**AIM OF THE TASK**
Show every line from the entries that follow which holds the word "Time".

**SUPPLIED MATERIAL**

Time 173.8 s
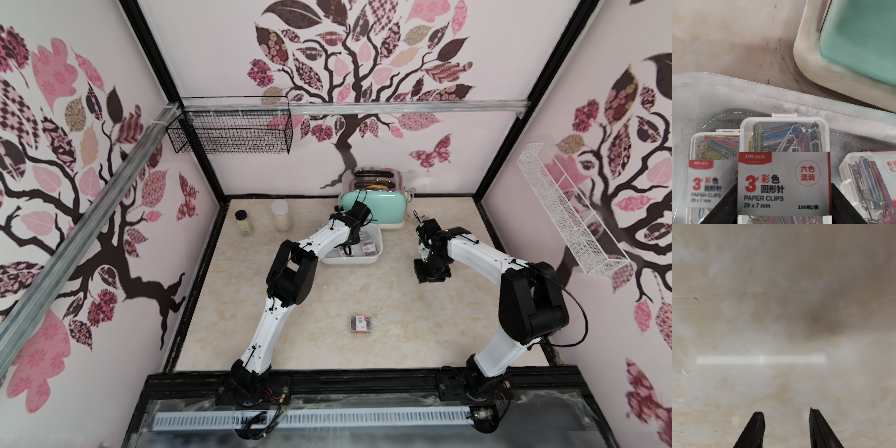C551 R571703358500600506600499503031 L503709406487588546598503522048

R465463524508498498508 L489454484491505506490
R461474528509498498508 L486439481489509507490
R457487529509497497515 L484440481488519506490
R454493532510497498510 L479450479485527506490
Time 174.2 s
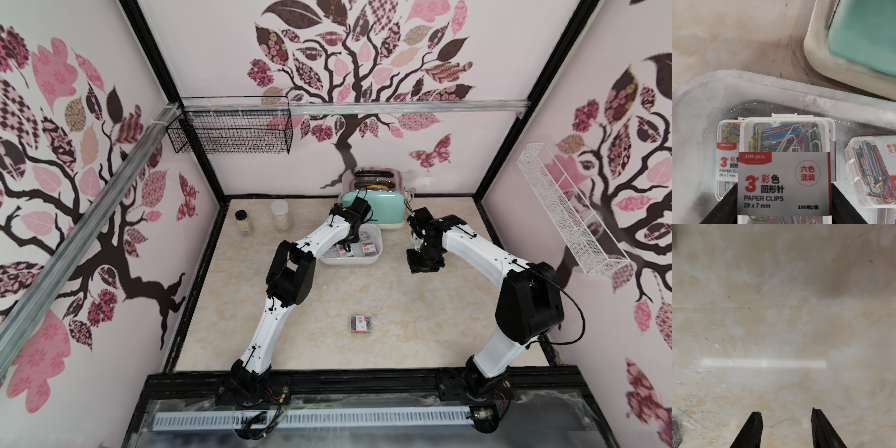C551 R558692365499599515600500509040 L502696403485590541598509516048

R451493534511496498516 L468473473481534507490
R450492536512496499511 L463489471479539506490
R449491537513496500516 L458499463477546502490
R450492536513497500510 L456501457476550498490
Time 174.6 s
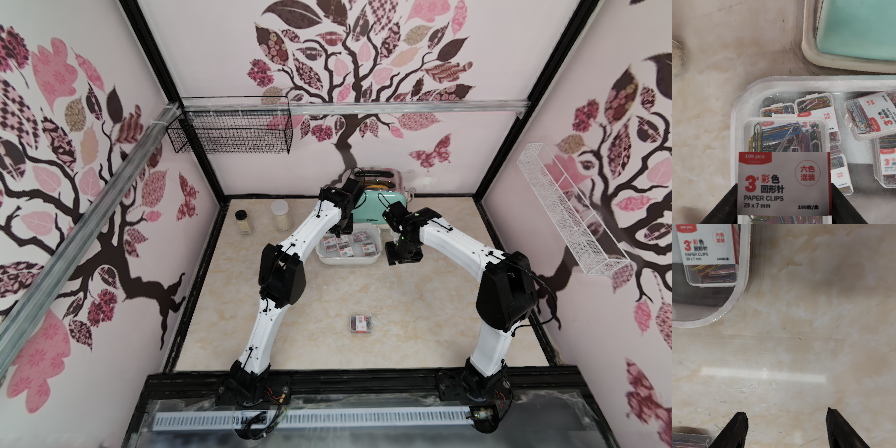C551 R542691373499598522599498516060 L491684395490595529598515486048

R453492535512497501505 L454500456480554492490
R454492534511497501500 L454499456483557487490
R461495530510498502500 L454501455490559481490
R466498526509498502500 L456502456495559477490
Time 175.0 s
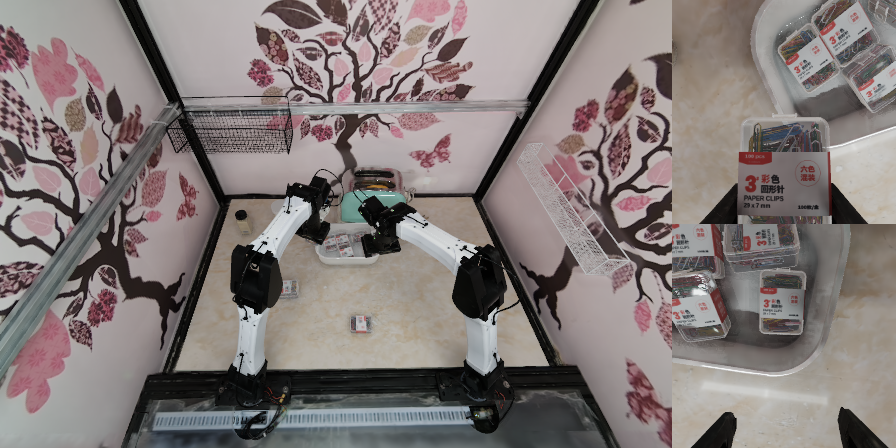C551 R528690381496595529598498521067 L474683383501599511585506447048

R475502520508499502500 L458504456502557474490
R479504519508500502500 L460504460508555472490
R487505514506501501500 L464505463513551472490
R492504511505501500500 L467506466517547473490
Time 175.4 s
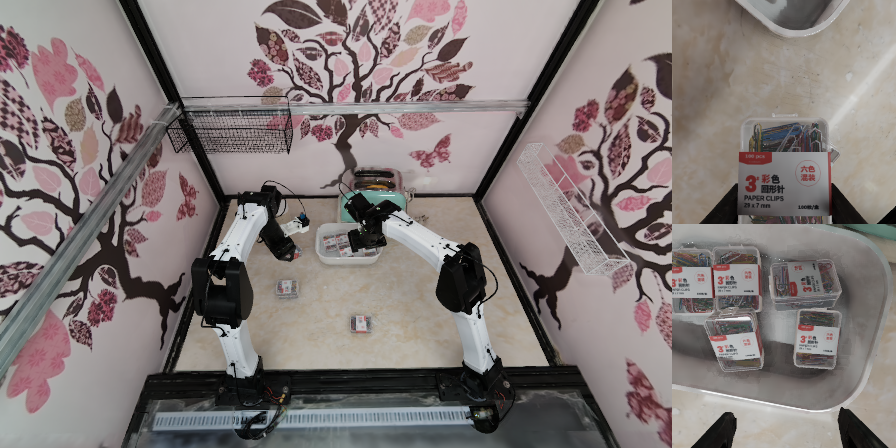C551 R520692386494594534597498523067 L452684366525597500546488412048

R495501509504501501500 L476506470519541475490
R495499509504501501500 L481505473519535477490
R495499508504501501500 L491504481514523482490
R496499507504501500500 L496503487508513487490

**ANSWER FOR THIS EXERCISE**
Time 173.8 s
Time 174.2 s
Time 174.6 s
Time 175.0 s
Time 175.4 s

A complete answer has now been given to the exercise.